Sekolah Masa Depan di Era Digital, Belajar dan Mengajar di Mana Saja

Sekolah masa depan di era digital, belajar dan mengajar di mana saja. Dunia tengah memasuki revolusi digital atau industrialisasi keempat. Penggunaan Internet of Things (IoT), big data, cloud database, blockchain, dan lain-lain akan mengubah pola kehidupan manusia.

Murid, misalnya, dengan mudah dapat menemukan informasi melalui internet untuk menyelesaikan tugas-tugas sekolahnya. Bahkan, untuk kondisi tertentu seperti di daerah-daerah 3T (terdepan, terluar, tertinggal), gawai dapat menggantikan orang tua dan guru. Di daerah seperti ini kebanyakan orang tua tidak mampu membimbing anaknya belajar. Guru pun bukan satu-satunya sumber informasi untuk belajar di era revolusi industrialisasi ke 4.

Di masa depan, pengajaran kepada murid bisa jadi fungsi perusahaan digital juga. Selain di sekolah, anak dapat belajar di mana saja.

Betulkah gawai negatif?

Kini lebih dari 93 juta penduduk Indonesia adalah pengguna internet dan sekitar 71 juta memiliki telepon seluler (ponsel). Mereka cenderung terhubung dengan media digital. Sebagian adalah orang muda yang senang terhubung (connected) dan berkomunikasi-(communicate), serta menggandrungi perubahan (change).

Sebagian besar adalah generasi baru yang menghadapi pergeseran kebiasaan lama ke tradisi baru yang tidak mudah menduga arahnya. Perkembangan dunia digital begitu dinamis yang lambat laun bukan sekadar mempengaruhi tapi mengubah gaya hidup masyarakat tanpa dapat dihindari oleh siapa pun.

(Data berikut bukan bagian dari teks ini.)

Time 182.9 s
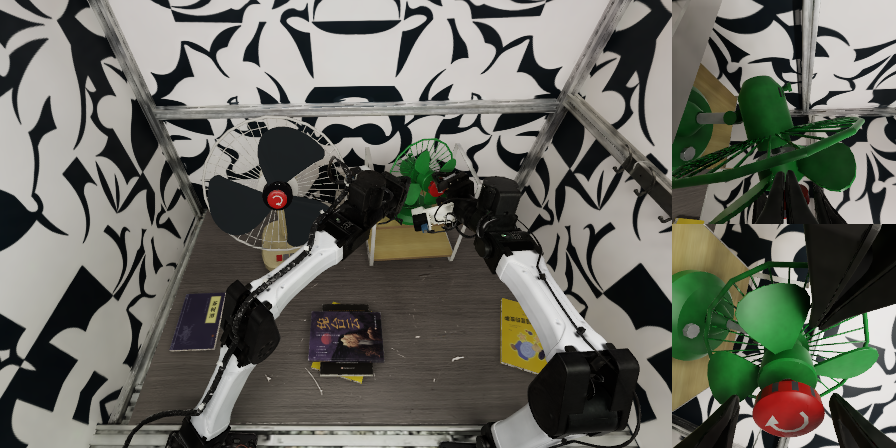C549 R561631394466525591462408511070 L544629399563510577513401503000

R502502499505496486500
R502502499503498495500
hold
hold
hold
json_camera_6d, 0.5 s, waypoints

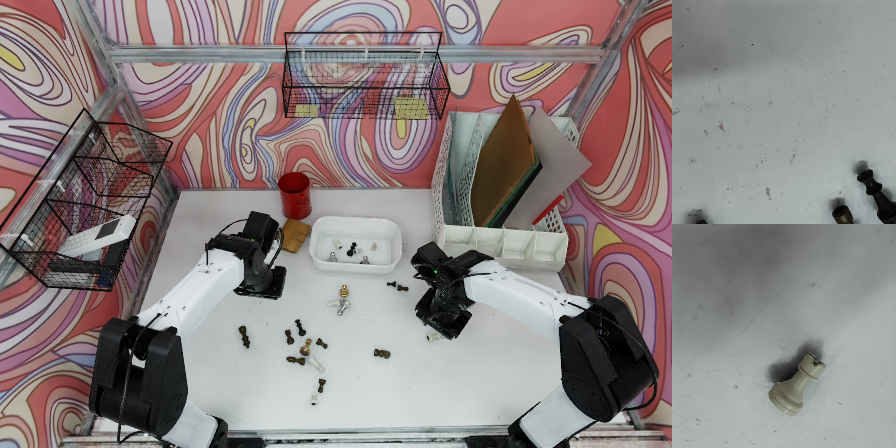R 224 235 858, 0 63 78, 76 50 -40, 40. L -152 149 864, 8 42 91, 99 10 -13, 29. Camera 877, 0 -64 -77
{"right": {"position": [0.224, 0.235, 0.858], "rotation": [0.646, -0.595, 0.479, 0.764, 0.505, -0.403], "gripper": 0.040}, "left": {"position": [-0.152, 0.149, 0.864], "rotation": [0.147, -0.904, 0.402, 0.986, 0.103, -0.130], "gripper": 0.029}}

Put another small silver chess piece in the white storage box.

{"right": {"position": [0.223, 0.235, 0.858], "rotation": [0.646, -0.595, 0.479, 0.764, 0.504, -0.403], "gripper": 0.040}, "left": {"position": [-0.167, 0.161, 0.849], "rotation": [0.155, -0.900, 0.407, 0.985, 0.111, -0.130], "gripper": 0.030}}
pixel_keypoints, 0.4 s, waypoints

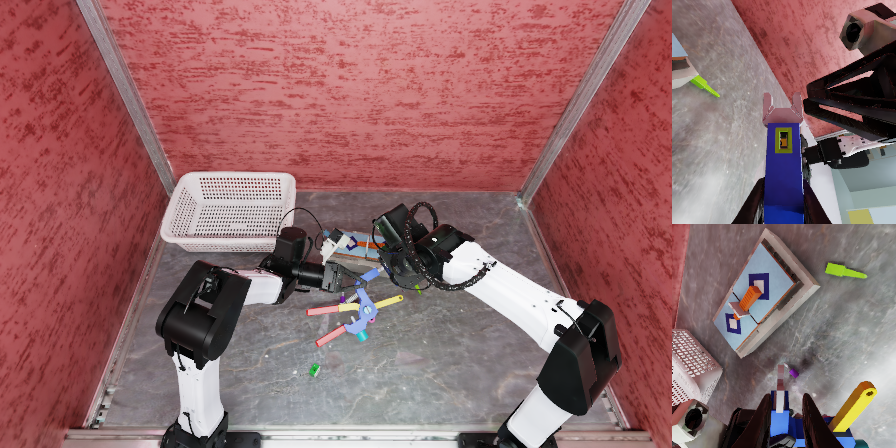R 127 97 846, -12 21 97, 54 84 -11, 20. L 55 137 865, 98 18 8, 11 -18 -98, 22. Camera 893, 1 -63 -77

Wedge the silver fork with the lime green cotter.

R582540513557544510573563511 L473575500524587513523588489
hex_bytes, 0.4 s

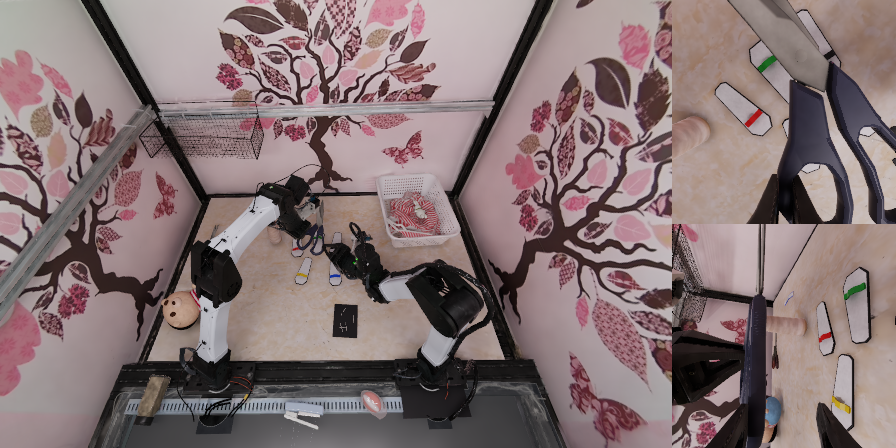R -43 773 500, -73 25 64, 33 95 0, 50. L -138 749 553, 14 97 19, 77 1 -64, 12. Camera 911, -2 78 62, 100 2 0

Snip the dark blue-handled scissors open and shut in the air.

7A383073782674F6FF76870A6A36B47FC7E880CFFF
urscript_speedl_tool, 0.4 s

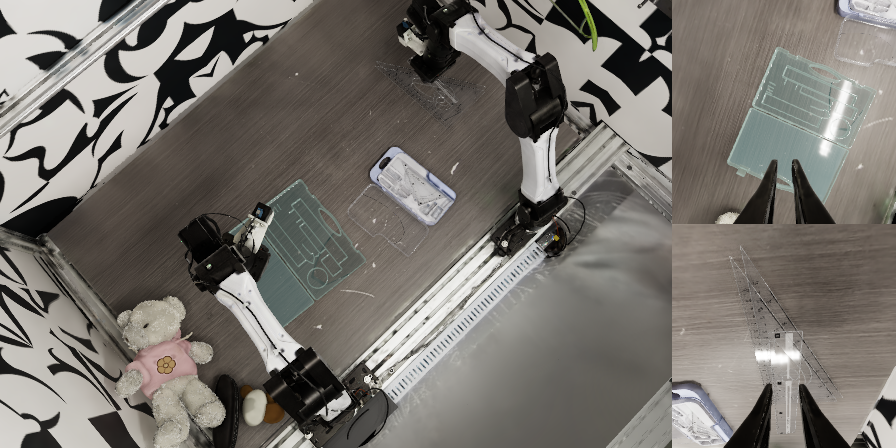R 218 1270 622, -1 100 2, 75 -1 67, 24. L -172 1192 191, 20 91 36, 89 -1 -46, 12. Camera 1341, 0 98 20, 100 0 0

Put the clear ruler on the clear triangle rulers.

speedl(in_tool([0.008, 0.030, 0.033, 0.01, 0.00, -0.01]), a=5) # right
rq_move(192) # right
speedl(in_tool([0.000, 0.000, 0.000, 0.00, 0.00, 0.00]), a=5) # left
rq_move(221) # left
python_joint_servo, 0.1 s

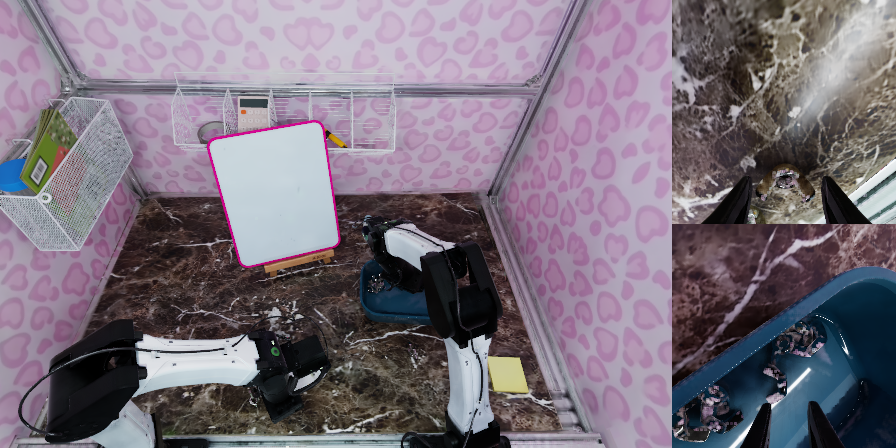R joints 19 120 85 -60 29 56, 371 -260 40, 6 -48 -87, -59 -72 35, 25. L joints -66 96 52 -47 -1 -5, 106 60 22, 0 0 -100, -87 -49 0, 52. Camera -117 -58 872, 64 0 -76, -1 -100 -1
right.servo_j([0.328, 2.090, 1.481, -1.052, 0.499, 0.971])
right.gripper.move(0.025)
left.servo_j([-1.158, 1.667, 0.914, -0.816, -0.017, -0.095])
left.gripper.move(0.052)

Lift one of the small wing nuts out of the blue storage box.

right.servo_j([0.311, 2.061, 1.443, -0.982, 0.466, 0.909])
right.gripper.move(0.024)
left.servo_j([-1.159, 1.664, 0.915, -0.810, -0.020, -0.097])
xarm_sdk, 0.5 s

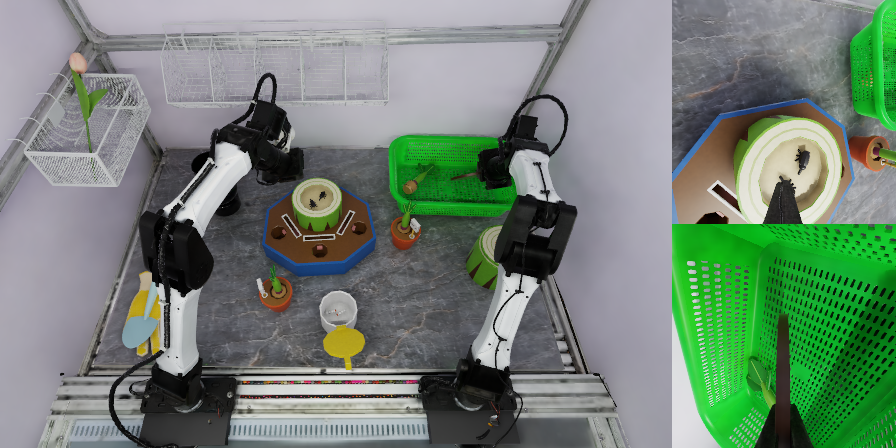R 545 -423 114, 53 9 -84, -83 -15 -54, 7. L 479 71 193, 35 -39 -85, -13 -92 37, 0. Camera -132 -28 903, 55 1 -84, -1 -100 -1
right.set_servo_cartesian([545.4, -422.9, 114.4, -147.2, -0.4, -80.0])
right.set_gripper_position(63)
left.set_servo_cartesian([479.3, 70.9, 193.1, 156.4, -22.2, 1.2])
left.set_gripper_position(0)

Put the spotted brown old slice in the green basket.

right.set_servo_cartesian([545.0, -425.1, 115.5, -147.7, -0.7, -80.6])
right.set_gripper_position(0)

Dunia tidak perlu menunggu waktu satu abad untuk mengalami perubahan era digital. Anak sekolah sekarang ketika dewasa kelak akan berhadapan dengan digitalisasi kehidupan. Diperkirakan 65% ragam pekerjaan sekarang akan tergantikan oleh jenis pekerjaan baruyang kini belum terbayangkan. Sebut saja, misalnya, ketika perangkat proyektor diaplikasikan pada komputer dan HP, maka berbagai pabrik proyektor dan bahkan televisi akan segera tutup, pengunjung bioskop pun menghilang.

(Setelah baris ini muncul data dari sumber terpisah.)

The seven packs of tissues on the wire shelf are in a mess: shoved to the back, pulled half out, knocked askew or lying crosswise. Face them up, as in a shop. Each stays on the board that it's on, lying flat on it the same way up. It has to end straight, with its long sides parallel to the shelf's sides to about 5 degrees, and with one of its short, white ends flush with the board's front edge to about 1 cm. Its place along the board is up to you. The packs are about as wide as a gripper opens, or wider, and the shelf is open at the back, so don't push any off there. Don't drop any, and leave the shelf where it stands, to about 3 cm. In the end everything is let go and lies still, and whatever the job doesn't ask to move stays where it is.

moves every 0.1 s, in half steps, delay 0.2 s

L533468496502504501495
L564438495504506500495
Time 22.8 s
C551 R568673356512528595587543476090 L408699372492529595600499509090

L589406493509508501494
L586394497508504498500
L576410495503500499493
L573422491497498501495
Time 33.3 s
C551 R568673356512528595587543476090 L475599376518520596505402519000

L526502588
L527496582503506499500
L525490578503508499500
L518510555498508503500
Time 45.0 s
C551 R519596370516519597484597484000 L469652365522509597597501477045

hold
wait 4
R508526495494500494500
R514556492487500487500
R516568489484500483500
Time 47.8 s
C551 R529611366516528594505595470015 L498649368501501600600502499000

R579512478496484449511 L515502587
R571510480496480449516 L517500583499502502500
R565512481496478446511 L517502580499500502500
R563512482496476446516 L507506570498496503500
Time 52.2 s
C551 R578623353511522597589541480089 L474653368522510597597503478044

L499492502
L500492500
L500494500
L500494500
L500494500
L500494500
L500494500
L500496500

Banyak pemangku kepentingan pendidikan, baik birokrat, tokoh masyarakat, maupun orang tua murid yang mengkhawatirkan dampak negatif penggunaan telepon seluler oleh anak. Banyak pula sekolah yang melarang murid membawa ponsel.

Padahal, sebagai alat komunikasi, baik atau buruknya penggunaan gawai tergantung kepada pemakai. Dukungan dari semua pihak yang relevan terkait upaya meminimalkan dampak negatif media digital tentu diperlukan. Namun, penggunaan gawai untuk tujuan positif harus diberi ruang seluas-luasnya.